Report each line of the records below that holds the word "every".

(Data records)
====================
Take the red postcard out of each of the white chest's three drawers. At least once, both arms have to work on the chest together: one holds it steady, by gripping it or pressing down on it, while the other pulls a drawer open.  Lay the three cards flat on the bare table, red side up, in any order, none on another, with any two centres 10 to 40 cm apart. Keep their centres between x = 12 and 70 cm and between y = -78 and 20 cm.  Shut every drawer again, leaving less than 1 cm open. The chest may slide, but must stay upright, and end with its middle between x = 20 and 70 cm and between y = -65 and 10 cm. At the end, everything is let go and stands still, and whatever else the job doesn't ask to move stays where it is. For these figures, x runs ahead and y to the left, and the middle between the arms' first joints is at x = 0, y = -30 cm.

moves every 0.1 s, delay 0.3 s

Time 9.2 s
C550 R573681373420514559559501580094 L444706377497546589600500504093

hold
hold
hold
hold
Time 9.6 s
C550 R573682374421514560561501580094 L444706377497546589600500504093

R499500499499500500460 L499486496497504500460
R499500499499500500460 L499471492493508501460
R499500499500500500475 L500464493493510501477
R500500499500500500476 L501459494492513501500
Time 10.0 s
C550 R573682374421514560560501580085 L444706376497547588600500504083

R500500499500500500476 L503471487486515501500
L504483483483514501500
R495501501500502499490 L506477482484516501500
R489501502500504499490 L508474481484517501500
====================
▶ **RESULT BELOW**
Take the red postcard out of each of the white chest's three drawers. At least once, both arms have to work on the chest together: one holds it steady, by gripping it or pressing down on it, while the other pulls a drawer open.  Lay the three cards flat on the bare table, red side up, in any order, none on another, with any two centres 10 to 40 cm apart. Keep their centres between x = 12 and 70 cm and between y = -78 and 20 cm.  Shut every drawer again, leaving less than 1 cm open. The chest may slide, but must stay upright, and end with its middle between x = 20 and 70 cm and between y = -65 and 10 cm. At the end, everything is let go and stands still, and whatever else the job doesn't ask to move stays where it is. For these figures, x runs ahead and y to the left, and the middle between the arms' first joints is at x = 0, y = -30 cm.
moves every 0.1 s, delay 0.3 s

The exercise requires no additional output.